If you’re struggling with abdominal discomfort, a probiotic supplement can markedly improve how you feel. Even if you’re blessed with no digestive problems, a probiotic can upgrade your health in other ways. With so many supplement brands available, shopping can be a daunting task. Here’s why your body will love a probiotic, and how to choose the best product.
Probiotics are favorable microbes native to our large intestine, also termed our “gut” and “colon.” A healthy digestive tract is host to 100 trillion beneficial microbes! Regarded as “good flora,” these bacteria are vital for digestive health.
Good flora help our bodies break down food and assimilate nutrients. Probiotics deter gas and constipation by ushering food through the colon. Studies show that certain bacterial strains ease symptoms of diarrhea, irritable bowel syndrome, stomach ulcers, Crohn’s disease, ulcerative colitis, and celiac disease.

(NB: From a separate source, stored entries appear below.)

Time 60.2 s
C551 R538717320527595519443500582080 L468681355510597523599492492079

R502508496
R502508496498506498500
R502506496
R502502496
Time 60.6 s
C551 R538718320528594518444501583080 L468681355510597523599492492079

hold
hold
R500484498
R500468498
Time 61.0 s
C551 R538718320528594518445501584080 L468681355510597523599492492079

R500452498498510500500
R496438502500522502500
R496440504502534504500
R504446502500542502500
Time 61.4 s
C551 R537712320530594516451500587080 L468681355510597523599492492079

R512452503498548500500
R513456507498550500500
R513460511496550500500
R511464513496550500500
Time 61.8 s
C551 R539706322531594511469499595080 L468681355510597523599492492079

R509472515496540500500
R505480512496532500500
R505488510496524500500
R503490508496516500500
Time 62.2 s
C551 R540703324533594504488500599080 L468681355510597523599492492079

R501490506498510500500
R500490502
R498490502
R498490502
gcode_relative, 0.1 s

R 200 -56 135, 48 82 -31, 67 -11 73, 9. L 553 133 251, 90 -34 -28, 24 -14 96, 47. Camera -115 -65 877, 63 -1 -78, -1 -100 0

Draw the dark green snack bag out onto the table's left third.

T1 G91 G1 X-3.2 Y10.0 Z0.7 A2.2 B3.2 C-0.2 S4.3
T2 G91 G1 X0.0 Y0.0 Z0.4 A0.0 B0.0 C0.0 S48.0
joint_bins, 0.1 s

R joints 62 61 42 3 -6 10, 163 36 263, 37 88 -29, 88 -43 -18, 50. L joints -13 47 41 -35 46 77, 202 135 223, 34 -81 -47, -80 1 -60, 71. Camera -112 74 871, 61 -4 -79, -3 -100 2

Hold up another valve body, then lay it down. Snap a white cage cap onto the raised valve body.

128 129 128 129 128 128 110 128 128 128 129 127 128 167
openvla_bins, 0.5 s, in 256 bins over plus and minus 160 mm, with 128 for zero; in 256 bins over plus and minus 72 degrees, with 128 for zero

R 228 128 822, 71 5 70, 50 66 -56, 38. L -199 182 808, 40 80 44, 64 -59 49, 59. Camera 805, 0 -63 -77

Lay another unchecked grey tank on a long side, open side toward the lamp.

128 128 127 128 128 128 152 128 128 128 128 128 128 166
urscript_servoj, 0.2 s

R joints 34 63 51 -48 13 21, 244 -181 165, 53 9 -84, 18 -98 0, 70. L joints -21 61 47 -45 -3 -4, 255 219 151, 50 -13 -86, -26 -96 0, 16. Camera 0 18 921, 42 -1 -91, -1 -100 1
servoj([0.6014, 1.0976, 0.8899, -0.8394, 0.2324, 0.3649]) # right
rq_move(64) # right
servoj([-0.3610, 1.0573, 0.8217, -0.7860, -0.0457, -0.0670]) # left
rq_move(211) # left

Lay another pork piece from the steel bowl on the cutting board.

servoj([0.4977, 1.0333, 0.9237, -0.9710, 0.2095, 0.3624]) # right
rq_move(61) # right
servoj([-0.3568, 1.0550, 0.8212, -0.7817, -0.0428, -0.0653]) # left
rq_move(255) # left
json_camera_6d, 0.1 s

Surprisingly, probiotics avert depression and anxiety by sparking production of feel-good brain chemicals, such as dopamine and serotonin. Good flora also subdue cortisol, a hormone that surges when we’re stressed.
Additionally, probiotics aid tissue repair, cardiovascular health, and weight management. They boost immunity by releasing natural peroxides and raising antibody levels. In women, probiotics help prevent urinary and vaginal infections. In children, good flora ward off eczema and allergies.
Probiotics are fragile beings, easily depleted. They quickly diminish when our diets are high in refined sugar. They also dwindle when we don’t eat enough fiber, present in fresh vegetables, fruits, legumes, and whole grains. Good flora need fiber to survive.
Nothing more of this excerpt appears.